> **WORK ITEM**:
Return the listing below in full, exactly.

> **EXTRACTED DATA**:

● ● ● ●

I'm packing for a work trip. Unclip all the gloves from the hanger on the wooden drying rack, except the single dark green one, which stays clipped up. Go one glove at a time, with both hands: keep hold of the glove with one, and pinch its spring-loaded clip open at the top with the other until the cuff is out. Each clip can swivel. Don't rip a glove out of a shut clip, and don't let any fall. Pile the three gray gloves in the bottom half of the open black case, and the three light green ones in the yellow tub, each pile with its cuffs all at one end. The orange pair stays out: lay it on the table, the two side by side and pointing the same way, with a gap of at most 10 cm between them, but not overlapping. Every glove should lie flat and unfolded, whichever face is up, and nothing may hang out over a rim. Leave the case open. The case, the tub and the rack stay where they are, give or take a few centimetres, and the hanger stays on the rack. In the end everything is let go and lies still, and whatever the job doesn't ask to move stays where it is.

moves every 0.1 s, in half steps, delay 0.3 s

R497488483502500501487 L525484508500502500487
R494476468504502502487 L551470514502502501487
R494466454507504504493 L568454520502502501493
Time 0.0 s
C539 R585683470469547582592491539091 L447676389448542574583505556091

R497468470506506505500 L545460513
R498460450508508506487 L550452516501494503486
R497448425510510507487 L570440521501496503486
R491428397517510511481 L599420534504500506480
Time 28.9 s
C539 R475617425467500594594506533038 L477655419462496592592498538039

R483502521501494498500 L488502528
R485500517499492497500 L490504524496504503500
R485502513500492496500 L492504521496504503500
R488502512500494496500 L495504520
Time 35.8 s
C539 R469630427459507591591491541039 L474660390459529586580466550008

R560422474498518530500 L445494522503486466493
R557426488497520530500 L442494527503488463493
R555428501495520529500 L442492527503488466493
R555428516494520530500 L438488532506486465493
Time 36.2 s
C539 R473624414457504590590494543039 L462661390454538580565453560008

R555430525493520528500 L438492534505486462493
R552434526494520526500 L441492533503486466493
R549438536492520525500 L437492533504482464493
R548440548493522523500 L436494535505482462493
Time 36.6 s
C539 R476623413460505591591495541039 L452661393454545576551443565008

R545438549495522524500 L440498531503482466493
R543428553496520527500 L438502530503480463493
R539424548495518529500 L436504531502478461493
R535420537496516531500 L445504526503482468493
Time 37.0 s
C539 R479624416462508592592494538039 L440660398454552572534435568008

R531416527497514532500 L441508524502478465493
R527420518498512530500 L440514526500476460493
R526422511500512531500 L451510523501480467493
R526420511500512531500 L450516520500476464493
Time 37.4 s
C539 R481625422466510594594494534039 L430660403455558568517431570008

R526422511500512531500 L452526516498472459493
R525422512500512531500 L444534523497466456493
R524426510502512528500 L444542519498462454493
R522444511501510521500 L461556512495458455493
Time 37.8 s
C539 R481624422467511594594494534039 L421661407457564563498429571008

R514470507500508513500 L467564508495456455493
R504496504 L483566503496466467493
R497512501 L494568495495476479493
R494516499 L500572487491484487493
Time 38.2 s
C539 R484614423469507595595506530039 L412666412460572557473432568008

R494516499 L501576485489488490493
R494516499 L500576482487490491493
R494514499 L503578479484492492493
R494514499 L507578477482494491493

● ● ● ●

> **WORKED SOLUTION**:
I'm packing for a work trip. Unclip all the gloves from the hanger on the wooden drying rack, except the single dark green one, which stays clipped up. Go one glove at a time, with both hands: keep hold of the glove with one, and pinch its spring-loaded clip open at the top with the other until the cuff is out. Each clip can swivel. Don't rip a glove out of a shut clip, and don't let any fall. Pile the three gray gloves in the bottom half of the open black case, and the three light green ones in the yellow tub, each pile with its cuffs all at one end. The orange pair stays out: lay it on the table, the two side by side and pointing the same way, with a gap of at most 10 cm between them, but not overlapping. Every glove should lie flat and unfolded, whichever face is up, and nothing may hang out over a rim. Leave the case open. The case, the tub and the rack stay where they are, give or take a few centimetres, and the hanger stays on the rack. In the end everything is let go and lies still, and whatever the job doesn't ask to move stays where it is.

moves every 0.1 s, in half steps, delay 0.3 s

R497488483502500501487 L525484508500502500487
R494476468504502502487 L551470514502502501487
R494466454507504504493 L568454520502502501493
Time 0.0 s
C539 R585683470469547582592491539091 L447676389448542574583505556091

R497468470506506505500 L545460513
R498460450508508506487 L550452516501494503486
R497448425510510507487 L570440521501496503486
R491428397517510511481 L599420534504500506480
Time 28.9 s
C539 R475617425467500594594506533038 L477655419462496592592498538039

R483502521501494498500 L488502528
R485500517499492497500 L490504524496504503500
R485502513500492496500 L492504521496504503500
R488502512500494496500 L495504520
Time 35.8 s
C539 R469630427459507591591491541039 L474660390459529586580466550008

R560422474498518530500 L445494522503486466493
R557426488497520530500 L442494527503488463493
R555428501495520529500 L442492527503488466493
R555428516494520530500 L438488532506486465493
Time 36.2 s
C539 R473624414457504590590494543039 L462661390454538580565453560008

R555430525493520528500 L438492534505486462493
R552434526494520526500 L441492533503486466493
R549438536492520525500 L437492533504482464493
R548440548493522523500 L436494535505482462493
Time 36.6 s
C539 R476623413460505591591495541039 L452661393454545576551443565008

R545438549495522524500 L440498531503482466493
R543428553496520527500 L438502530503480463493
R539424548495518529500 L436504531502478461493
R535420537496516531500 L445504526503482468493
Time 37.0 s
C539 R479624416462508592592494538039 L440660398454552572534435568008

R531416527497514532500 L441508524502478465493
R527420518498512530500 L440514526500476460493
R526422511500512531500 L451510523501480467493
R526420511500512531500 L450516520500476464493
Time 37.4 s
C539 R481625422466510594594494534039 L430660403455558568517431570008

R526422511500512531500 L452526516498472459493
R525422512500512531500 L444534523497466456493
R524426510502512528500 L444542519498462454493
R522444511501510521500 L461556512495458455493
Time 37.8 s
C539 R481624422467511594594494534039 L421661407457564563498429571008

R514470507500508513500 L467564508495456455493
R504496504 L483566503496466467493
R497512501 L494568495495476479493
R494516499 L500572487491484487493
Time 38.2 s
C539 R484614423469507595595506530039 L412666412460572557473432568008

R494516499 L501576485489488490493
R494516499 L500576482487490491493
R494514499 L503578479484492492493
R494514499 L507578477482494491493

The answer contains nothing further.